O Sonho Americano em Ação
"Estávamos em algum lugar de Bastow, na beira do deserto, quando as drogas começaram a surtir efeito". Assim começa a narrativa do doutor em jornalismo Raoul Duke em mais uma de suas grandes reportagens. A bordo de um Cadillac vermelho conversível alugado, Duke segue caminho até Las Vegas, a pretexto de cobrir o Mint 400 - "a mais rica corrida off-road de motocicletas e buggies na história das corridas organizadas". Ou, pelo menos, é assim que espera seu editor. Junto com seu advogado samoano, o Dr. Gonzo, que se vê "obrigado" a viajar com Duke, ambos resolvem munir-se com drogas, armas e camisas havaianas e ir em busca do "sonho americano". E essa convicção aumenta quando o evento aparenta ser um verdadeiro fiasco e Duke fica atolado em dívidas no hotel, ao passo que seu quarto fora totalmente destruído.
Publicado originalmente em 1971 na revista Rolling Stone por Hunter S. Thompson, "Medo e Delírio em Las Vegas" foi logo convertido em livro e tornou-se um sucesso editorial, mas só ganhou uma versão filmada em 1998. Sob a batuta do afamado Python Terry Gilliam, a película "Medo e Delírio" (Fear and Loathing in Las Vegas) é um dos raros exemplos de adaptações cinematográficas bem feitas. Principalmente porque tudo foi acompanhado de perto pelo próprio Thompson.
Por exemplo, a escolha de Johnny Depp e Benicio del Toro como, respectivamente, Duke e Gonzo foi uma chancela do jornalista, após Depp convencê-lo insistentemente de que seria o único capaz de interpretá-lo (e é verdade que as outras opções oferecidas pelo produtor não eram "das melhores", no qual listavam Jack Nicholson e Marlon Brando, Dan Aykroyd e John Belushi, e John Cusack e John Malkovich). Destacam-se também no elenco Tobey Maguire, Christina Ricci, Cameron Diaz e o baixista Flea (mas confesso que não vi ele no filme).
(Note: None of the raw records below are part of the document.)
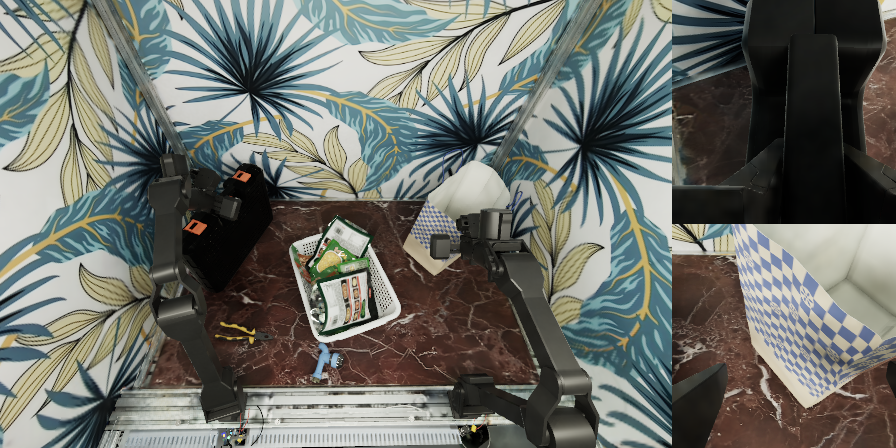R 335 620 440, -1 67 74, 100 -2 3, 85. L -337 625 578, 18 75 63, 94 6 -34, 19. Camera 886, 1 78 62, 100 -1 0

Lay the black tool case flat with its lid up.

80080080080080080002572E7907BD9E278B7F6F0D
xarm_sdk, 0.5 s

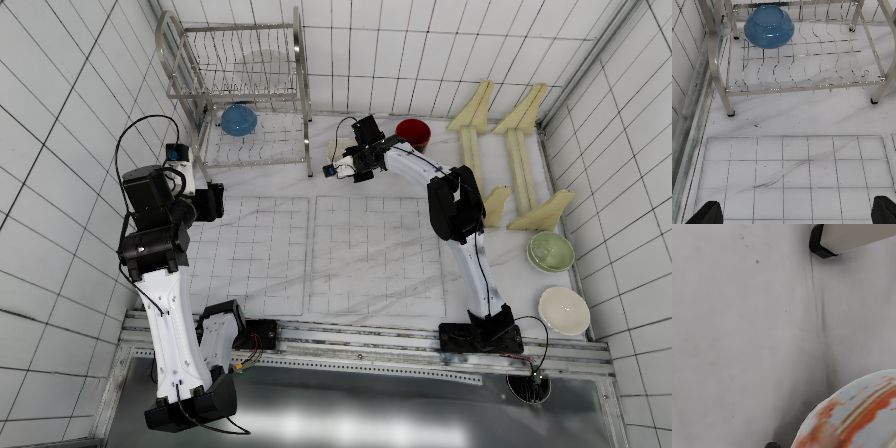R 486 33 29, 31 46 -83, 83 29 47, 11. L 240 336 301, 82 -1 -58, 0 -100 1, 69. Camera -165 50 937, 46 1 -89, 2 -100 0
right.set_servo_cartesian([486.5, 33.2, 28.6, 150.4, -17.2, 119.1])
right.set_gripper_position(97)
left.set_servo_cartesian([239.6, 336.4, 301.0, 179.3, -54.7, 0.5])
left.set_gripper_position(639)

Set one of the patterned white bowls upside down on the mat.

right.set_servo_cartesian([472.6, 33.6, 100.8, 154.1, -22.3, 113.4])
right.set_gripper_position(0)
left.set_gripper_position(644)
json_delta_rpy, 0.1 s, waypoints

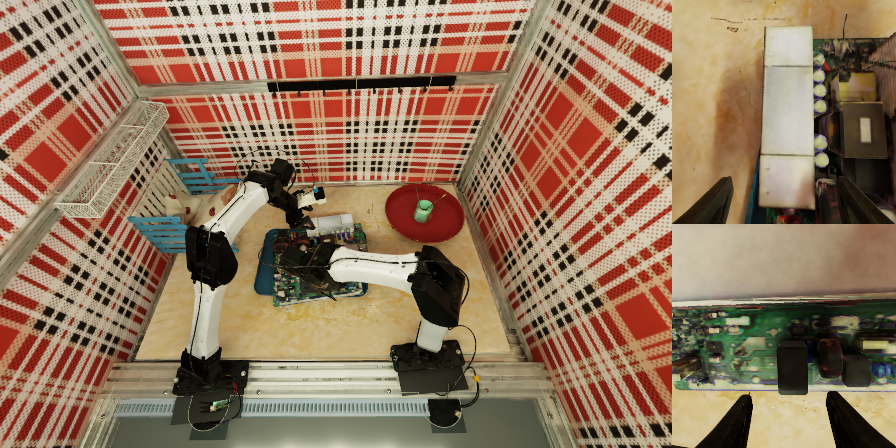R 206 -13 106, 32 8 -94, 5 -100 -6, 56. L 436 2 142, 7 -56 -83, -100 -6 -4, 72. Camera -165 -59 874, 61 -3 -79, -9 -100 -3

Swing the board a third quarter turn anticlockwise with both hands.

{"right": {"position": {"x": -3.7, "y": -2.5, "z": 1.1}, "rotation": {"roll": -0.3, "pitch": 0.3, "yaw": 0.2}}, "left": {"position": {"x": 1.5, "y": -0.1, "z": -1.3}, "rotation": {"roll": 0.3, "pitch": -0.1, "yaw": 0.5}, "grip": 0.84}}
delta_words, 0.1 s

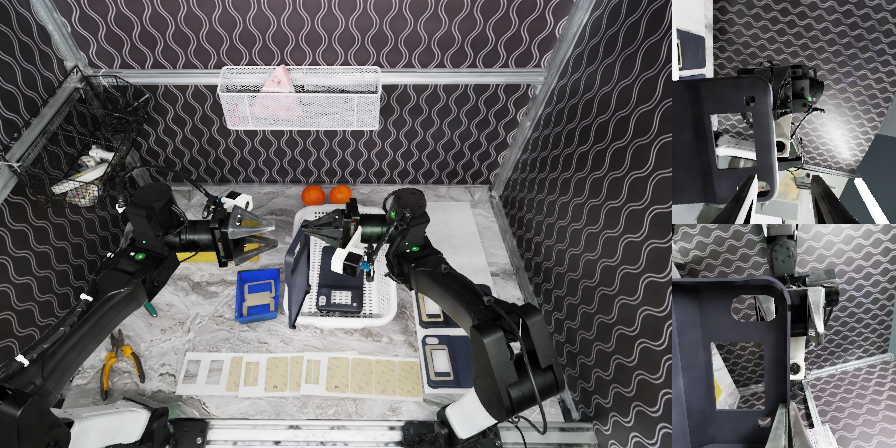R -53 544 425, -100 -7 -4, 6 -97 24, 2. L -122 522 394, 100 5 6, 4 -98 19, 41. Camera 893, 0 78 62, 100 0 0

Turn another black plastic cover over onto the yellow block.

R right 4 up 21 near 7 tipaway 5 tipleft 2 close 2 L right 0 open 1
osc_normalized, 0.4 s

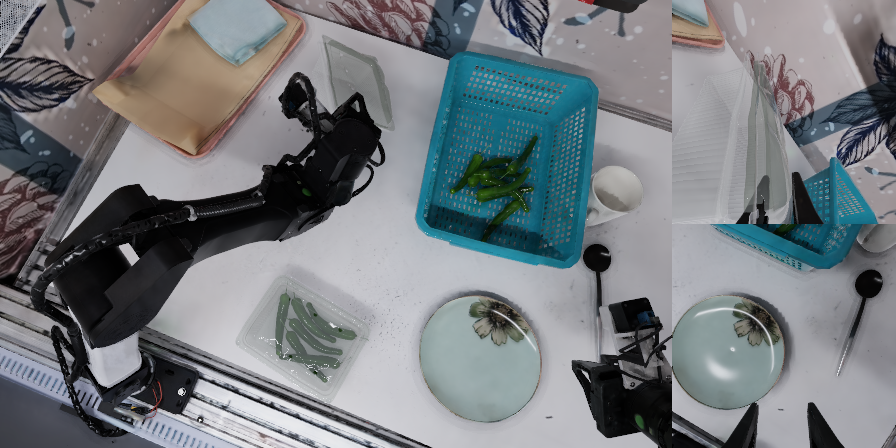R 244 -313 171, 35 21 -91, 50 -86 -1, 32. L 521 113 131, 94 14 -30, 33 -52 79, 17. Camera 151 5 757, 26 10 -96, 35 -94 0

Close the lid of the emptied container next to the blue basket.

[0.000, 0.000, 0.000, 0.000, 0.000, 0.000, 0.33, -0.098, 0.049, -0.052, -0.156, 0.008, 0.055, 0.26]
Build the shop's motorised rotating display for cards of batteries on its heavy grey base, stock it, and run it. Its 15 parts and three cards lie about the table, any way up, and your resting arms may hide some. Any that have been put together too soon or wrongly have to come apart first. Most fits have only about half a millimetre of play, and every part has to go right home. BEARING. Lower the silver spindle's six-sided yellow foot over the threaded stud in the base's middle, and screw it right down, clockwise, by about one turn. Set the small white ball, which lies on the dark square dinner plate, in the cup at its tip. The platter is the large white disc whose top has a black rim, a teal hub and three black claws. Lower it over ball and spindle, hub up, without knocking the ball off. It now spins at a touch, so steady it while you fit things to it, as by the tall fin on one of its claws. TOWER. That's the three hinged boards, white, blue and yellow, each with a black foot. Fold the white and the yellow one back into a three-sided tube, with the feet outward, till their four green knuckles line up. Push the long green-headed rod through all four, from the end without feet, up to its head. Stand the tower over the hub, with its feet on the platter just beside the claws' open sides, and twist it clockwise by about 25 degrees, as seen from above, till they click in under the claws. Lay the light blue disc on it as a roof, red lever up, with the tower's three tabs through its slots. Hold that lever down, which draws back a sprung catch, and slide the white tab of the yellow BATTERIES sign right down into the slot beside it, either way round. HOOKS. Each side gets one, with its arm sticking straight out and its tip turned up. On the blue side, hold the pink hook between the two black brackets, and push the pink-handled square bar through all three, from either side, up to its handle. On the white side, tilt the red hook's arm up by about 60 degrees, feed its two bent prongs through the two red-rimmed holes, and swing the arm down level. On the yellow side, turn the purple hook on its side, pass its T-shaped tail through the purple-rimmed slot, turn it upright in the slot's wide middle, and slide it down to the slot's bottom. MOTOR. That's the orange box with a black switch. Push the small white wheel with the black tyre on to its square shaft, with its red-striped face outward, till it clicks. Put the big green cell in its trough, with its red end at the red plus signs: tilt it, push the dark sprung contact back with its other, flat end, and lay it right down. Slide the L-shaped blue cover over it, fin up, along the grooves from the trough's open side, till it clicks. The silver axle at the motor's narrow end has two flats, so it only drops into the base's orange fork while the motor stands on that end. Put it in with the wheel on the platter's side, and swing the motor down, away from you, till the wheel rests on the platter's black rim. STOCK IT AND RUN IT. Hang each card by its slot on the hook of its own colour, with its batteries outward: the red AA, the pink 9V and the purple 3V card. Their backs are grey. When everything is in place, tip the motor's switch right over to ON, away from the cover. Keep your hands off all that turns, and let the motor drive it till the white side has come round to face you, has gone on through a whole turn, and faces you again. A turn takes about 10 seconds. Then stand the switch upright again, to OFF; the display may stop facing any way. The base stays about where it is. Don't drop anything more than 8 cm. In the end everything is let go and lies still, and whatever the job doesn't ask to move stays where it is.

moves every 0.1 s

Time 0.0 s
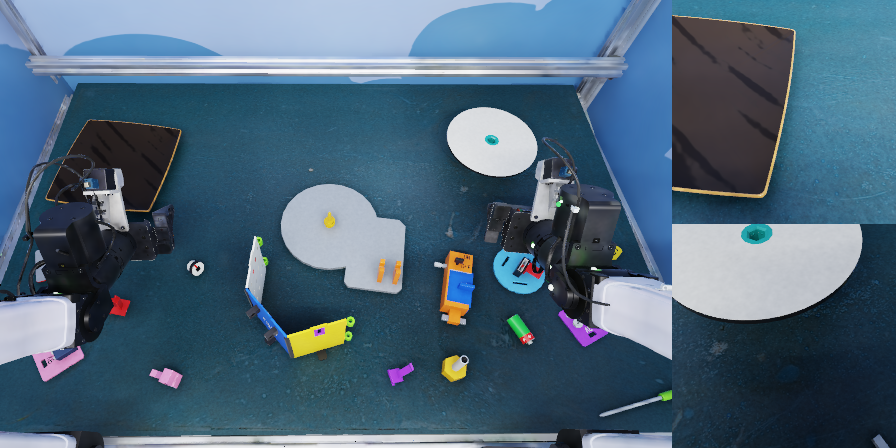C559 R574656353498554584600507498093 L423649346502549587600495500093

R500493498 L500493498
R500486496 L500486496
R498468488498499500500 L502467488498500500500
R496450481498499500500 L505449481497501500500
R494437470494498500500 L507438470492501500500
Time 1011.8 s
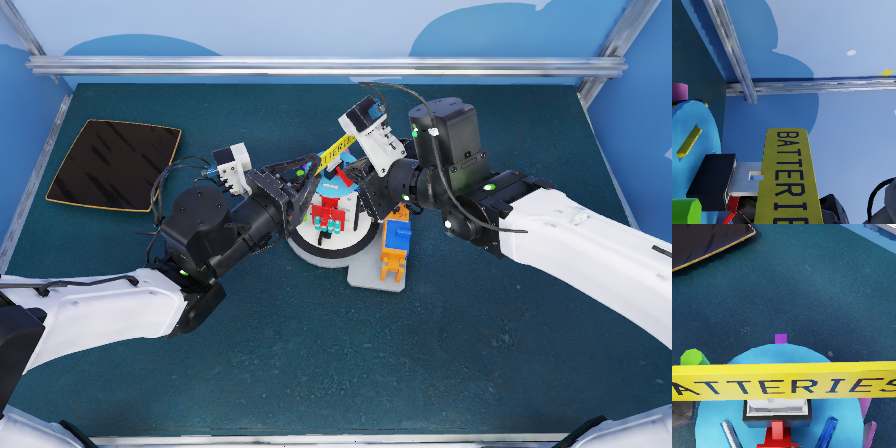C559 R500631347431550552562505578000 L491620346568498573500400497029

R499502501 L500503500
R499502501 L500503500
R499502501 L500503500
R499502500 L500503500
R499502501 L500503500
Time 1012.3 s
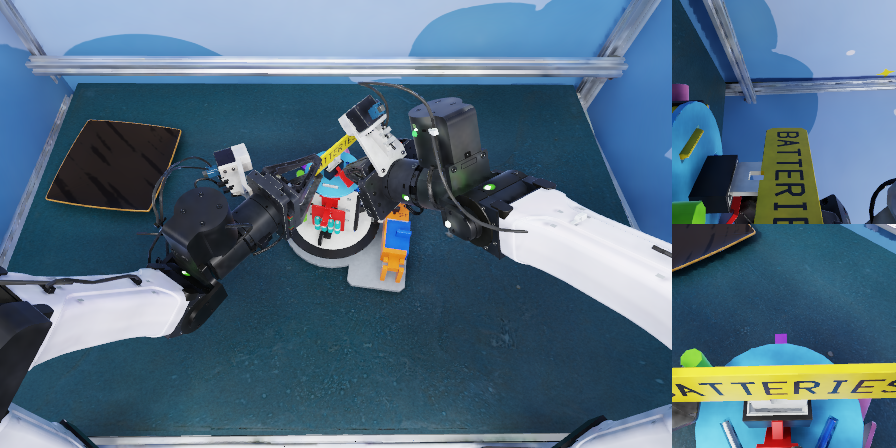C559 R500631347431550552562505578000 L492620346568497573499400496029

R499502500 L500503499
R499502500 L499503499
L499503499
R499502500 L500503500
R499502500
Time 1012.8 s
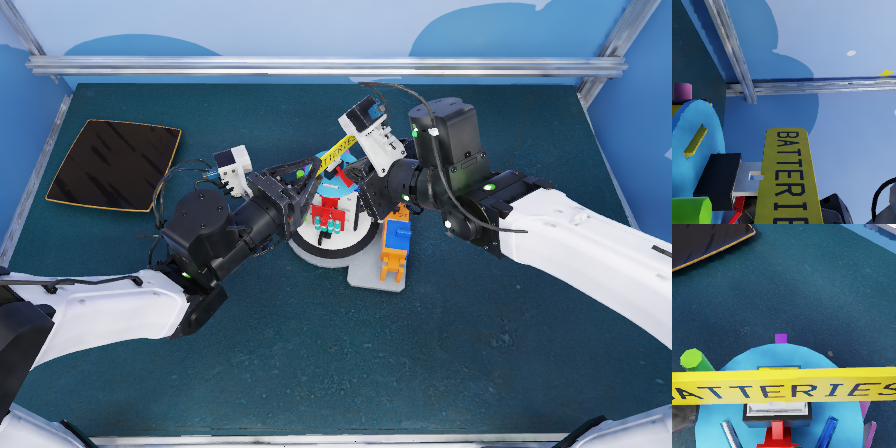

Só que o show fica mesmo para os dois protagonistas. Suas reações psicóticas são absurdamente reais. E é vasta a quantidade de substâncias ilícitas em seus domínios. "Temos dois pacotes de erva, 75 comprimidos de mescalina, cinco papelotes de ácido, um saleiro meio cheio de cocaína e uma vasta coleção multicolorida de uppers, downers, laughers, screamers...", diz Raoul Duke, conferindo sua inseparável maleta ao mesmo tempo em que tentava espantar os morcegos que lhe atormentavam com um mata-moscas. De fato, a maneira como a dupla interpreta os personagens, totalmente tortos e lesados e com diálogos infinitamente sem sentido, por si só já valem o filme.
Outro destaque fica para o diretor. Com seu estilo pandemônico e caótico - como nos filmes "Brazil", "Os 12 Macacos" e "Os Irmãos Grimm" -, Terry Gilliam torna as viagens psicodélicas uma estranha experiência visual, como transmutar um bar de hotel em um verdadeiro salão de orgias para répteis. Gilliam também consegue transformar luxuosos quartos de hotéis de Las Vegas em verdadeiras praças de guerra nuculear. Além disso, o diretor usa o clássico recurso da "câmera na mão", o que acaba tornando o filme mais ágil, mais babelesco e também mais ao estilo "Gonzo Journalism"*.
É uma pena que o filme não tenha tido muita projeção no Brasil. Acho que o país ainda não está preparado para tal. Inclusive muitas resenhas que li por aí simplesmente ignoraram o fato de que o longa tratava de uma das mais célebres reportagens de um dos mais célebres jornalistas que já apareceram. Sem falar que é praticamente impossível encontrar esse filme para vender, alugar ou emprestar - tanto que tive que infringir algumas regras do copyright imposta pelos estúdios de Hollywood e acabei tendo que baixá-lo pela Internet (mas, dessa vez, o crime compensou).
* Só um adendo aos que não estão entendendo bosta nenhuma. De acordo com Lúcio Ribeiro, colunista da Folha, "Gonzo consiste em ser jornalista e ser escritor ao mesmo tempo em que se é uma pessoa interessante, personagem de si mesmo, que fica se metendo nos lugares e opinando e fazendo parte da história e falando exclusivamente sobre coisas que o interessam. Ou seja, muito mais legal do que esse jornalismo sem graça e distante que temos por aqui. Não se pode usar primeira pessoa em paz que já começam a confundir com egocentrismo. E pode até ser mesmo, mas quem se importa se for legal? O que importa é ser bom. O resto é supérfluo". Sábias palavras.